• UnknownEditor
    4
    Does anyone have any experience doing a VNA calibration at an SMPM interface? The only cal kit I see for sale uses TRL and LRL airlines, not sure I want to get involved in that. Is there an SOLT kit out there? Or is it acceptable to calibrate to 2.92 or 2.4mm interface and add adapters afterwards?

    Thanks in advance,

    Steve
  • madengr
    1
    I’ve used through-hole, vertical mount GPO at X-band. In that case, I just calibrated at 3.5 mm and used the adapter. I then tweaked the matching network on the PCB for good return loss. I was looking back into an isolator, so didn’t need a load.

    If you have enough distance (on the PCB) between the GPO and the next discontinuity, maybe use time domain mode to measure the GPO, or gate it out.

    If you know the GPO has good return loss (which you can do with time domain), and can get a short circuit established after it, then use port extension to get a phase corrected measurement. Though YMMV with port extension; I put a marker at the frequency I’m most interested in, then rotate the delay for an exact short at the marker. The phase typically diverges above and below the marker frequency, but at least I know the phase is correct at that one frequency.

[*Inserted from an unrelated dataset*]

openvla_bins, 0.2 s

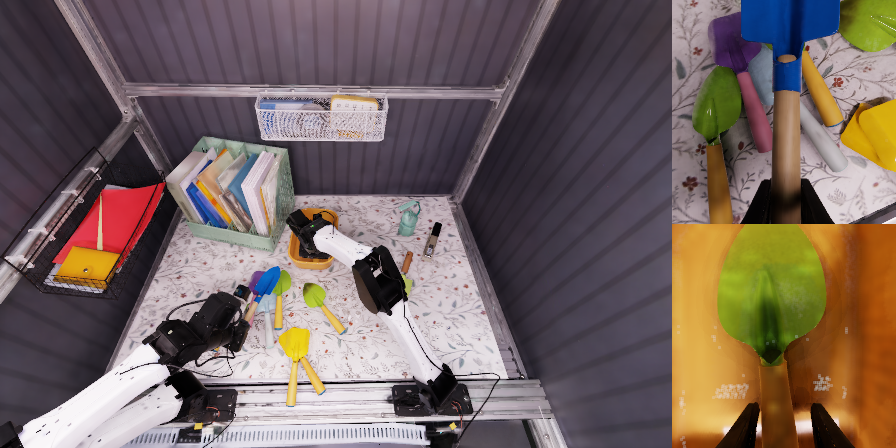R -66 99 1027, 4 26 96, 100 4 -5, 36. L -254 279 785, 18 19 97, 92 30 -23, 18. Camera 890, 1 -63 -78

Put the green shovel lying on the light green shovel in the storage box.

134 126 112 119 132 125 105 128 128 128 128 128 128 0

    GP3O and even WFL are “good” through 60 GHz, but all that means is they don’t mode. The WFL has piss poor return loss even at 2 GHz.
  • acl
    0
    Hi Steve,

    We haven't found anything apart from the Micro-Mode TRL/LRL kit.
    We have always calibrated as close as we can to the gppo adapters.

    If you are using non-threaded gppo's then I don't know how good your cal would be anyway, as the connection is not super consistent.

    Thanks,
    Andrew
  • UnknownEditor
    4
    Thanks to you both

    I think I will stay away from trying to calibrate to that interface, and somehow model the adapter and subtract it off as an S-parameter file or maybe just a linear model. I am no expert on time domain but it seems like when you gate out a reflection the improvement sometimes too good to be true... This is not for device characterization, more like an acceptance test. A good design should have plenty of room for error, right?

    I think about an acceptance test at a previous employer where phase tracking was needed over wideband. The operator was trained to misalign the GPO until it met the spec, then hit the save button... yikes.